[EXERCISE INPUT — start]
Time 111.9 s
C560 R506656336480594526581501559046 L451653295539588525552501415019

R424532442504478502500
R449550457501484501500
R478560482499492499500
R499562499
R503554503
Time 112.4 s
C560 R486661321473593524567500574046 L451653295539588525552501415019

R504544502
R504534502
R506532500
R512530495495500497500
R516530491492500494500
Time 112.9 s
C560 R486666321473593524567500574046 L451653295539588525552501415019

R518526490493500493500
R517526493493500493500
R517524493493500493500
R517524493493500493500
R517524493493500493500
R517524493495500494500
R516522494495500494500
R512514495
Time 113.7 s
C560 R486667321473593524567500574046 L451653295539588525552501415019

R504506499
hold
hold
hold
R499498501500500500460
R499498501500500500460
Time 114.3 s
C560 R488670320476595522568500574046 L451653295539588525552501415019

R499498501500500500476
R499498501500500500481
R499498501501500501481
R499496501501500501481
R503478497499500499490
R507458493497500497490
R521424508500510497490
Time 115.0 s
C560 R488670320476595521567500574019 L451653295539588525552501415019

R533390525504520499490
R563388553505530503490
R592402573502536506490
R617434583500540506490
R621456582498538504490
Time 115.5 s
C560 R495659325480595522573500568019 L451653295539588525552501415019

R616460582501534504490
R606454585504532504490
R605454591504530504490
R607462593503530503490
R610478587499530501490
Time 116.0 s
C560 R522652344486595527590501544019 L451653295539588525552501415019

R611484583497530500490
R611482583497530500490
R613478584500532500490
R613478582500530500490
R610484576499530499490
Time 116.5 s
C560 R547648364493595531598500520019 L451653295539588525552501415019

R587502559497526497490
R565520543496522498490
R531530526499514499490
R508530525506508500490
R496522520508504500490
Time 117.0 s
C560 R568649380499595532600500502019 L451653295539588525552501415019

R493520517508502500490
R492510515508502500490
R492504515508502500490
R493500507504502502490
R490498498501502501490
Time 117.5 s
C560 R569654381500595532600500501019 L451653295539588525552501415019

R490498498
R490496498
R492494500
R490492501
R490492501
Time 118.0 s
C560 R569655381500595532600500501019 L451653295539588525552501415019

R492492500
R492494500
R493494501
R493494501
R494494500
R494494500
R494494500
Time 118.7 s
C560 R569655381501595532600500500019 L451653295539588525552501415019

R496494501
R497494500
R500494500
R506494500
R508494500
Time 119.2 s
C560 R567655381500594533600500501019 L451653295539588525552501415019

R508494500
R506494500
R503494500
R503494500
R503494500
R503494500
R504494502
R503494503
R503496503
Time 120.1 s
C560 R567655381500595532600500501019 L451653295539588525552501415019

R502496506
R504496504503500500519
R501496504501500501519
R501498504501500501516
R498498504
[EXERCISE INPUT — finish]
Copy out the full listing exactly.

Time 111.9 s
C560 R506656336480594526581501559046 L451653295539588525552501415019

R424532442504478502500
R449550457501484501500
R478560482499492499500
R499562499
R503554503
Time 112.4 s
C560 R486661321473593524567500574046 L451653295539588525552501415019

R504544502
R504534502
R506532500
R512530495495500497500
R516530491492500494500
Time 112.9 s
C560 R486666321473593524567500574046 L451653295539588525552501415019

R518526490493500493500
R517526493493500493500
R517524493493500493500
R517524493493500493500
R517524493493500493500
R517524493495500494500
R516522494495500494500
R512514495
Time 113.7 s
C560 R486667321473593524567500574046 L451653295539588525552501415019

R504506499
hold
hold
hold
R499498501500500500460
R499498501500500500460
Time 114.3 s
C560 R488670320476595522568500574046 L451653295539588525552501415019

R499498501500500500476
R499498501500500500481
R499498501501500501481
R499496501501500501481
R503478497499500499490
R507458493497500497490
R521424508500510497490
Time 115.0 s
C560 R488670320476595521567500574019 L451653295539588525552501415019

R533390525504520499490
R563388553505530503490
R592402573502536506490
R617434583500540506490
R621456582498538504490
Time 115.5 s
C560 R495659325480595522573500568019 L451653295539588525552501415019

R616460582501534504490
R606454585504532504490
R605454591504530504490
R607462593503530503490
R610478587499530501490
Time 116.0 s
C560 R522652344486595527590501544019 L451653295539588525552501415019

R611484583497530500490
R611482583497530500490
R613478584500532500490
R613478582500530500490
R610484576499530499490
Time 116.5 s
C560 R547648364493595531598500520019 L451653295539588525552501415019

R587502559497526497490
R565520543496522498490
R531530526499514499490
R508530525506508500490
R496522520508504500490
Time 117.0 s
C560 R568649380499595532600500502019 L451653295539588525552501415019

R493520517508502500490
R492510515508502500490
R492504515508502500490
R493500507504502502490
R490498498501502501490
Time 117.5 s
C560 R569654381500595532600500501019 L451653295539588525552501415019

R490498498
R490496498
R492494500
R490492501
R490492501
Time 118.0 s
C560 R569655381500595532600500501019 L451653295539588525552501415019

R492492500
R492494500
R493494501
R493494501
R494494500
R494494500
R494494500
Time 118.7 s
C560 R569655381501595532600500500019 L451653295539588525552501415019

R496494501
R497494500
R500494500
R506494500
R508494500
Time 119.2 s
C560 R567655381500594533600500501019 L451653295539588525552501415019

R508494500
R506494500
R503494500
R503494500
R503494500
R503494500
R504494502
R503494503
R503496503
Time 120.1 s
C560 R567655381500595532600500501019 L451653295539588525552501415019

R502496506
R504496504503500500519
R501496504501500501519
R501498504501500501516
R498498504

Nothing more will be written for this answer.